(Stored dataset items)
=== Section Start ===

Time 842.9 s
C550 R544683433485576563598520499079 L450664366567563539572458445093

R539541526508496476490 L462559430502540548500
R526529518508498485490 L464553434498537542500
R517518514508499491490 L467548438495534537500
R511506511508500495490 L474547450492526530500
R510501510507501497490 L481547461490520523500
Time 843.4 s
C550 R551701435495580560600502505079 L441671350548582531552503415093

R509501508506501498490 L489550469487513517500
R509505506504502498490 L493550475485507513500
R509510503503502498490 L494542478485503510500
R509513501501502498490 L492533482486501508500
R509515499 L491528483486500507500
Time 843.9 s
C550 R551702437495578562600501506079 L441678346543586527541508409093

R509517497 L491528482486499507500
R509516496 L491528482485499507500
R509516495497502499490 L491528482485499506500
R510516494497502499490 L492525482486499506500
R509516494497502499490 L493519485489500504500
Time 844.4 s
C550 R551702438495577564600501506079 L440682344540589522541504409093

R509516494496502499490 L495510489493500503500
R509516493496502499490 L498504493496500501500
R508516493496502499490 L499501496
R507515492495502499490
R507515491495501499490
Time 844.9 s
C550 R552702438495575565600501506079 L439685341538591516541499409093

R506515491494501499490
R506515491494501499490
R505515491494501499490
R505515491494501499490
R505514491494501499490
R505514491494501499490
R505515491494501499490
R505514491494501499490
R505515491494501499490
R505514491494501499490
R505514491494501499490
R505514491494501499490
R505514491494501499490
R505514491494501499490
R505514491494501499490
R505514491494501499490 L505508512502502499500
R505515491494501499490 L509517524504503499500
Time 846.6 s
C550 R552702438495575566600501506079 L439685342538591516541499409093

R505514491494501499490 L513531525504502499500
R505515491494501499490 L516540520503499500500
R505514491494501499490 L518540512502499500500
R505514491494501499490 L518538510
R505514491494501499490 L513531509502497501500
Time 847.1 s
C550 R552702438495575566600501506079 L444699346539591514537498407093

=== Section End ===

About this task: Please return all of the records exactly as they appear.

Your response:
Time 842.9 s
C550 R544683433485576563598520499079 L450664366567563539572458445093

R539541526508496476490 L462559430502540548500
R526529518508498485490 L464553434498537542500
R517518514508499491490 L467548438495534537500
R511506511508500495490 L474547450492526530500
R510501510507501497490 L481547461490520523500
Time 843.4 s
C550 R551701435495580560600502505079 L441671350548582531552503415093

R509501508506501498490 L489550469487513517500
R509505506504502498490 L493550475485507513500
R509510503503502498490 L494542478485503510500
R509513501501502498490 L492533482486501508500
R509515499 L491528483486500507500
Time 843.9 s
C550 R551702437495578562600501506079 L441678346543586527541508409093

R509517497 L491528482486499507500
R509516496 L491528482485499507500
R509516495497502499490 L491528482485499506500
R510516494497502499490 L492525482486499506500
R509516494497502499490 L493519485489500504500
Time 844.4 s
C550 R551702438495577564600501506079 L440682344540589522541504409093

R509516494496502499490 L495510489493500503500
R509516493496502499490 L498504493496500501500
R508516493496502499490 L499501496
R507515492495502499490
R507515491495501499490
Time 844.9 s
C550 R552702438495575565600501506079 L439685341538591516541499409093

R506515491494501499490
R506515491494501499490
R505515491494501499490
R505515491494501499490
R505514491494501499490
R505514491494501499490
R505515491494501499490
R505514491494501499490
R505515491494501499490
R505514491494501499490
R505514491494501499490
R505514491494501499490
R505514491494501499490
R505514491494501499490
R505514491494501499490
R505514491494501499490 L505508512502502499500
R505515491494501499490 L509517524504503499500
Time 846.6 s
C550 R552702438495575566600501506079 L439685342538591516541499409093

R505514491494501499490 L513531525504502499500
R505515491494501499490 L516540520503499500500
R505514491494501499490 L518540512502499500500
R505514491494501499490 L518538510
R505514491494501499490 L513531509502497501500
Time 847.1 s
C550 R552702438495575566600501506079 L444699346539591514537498407093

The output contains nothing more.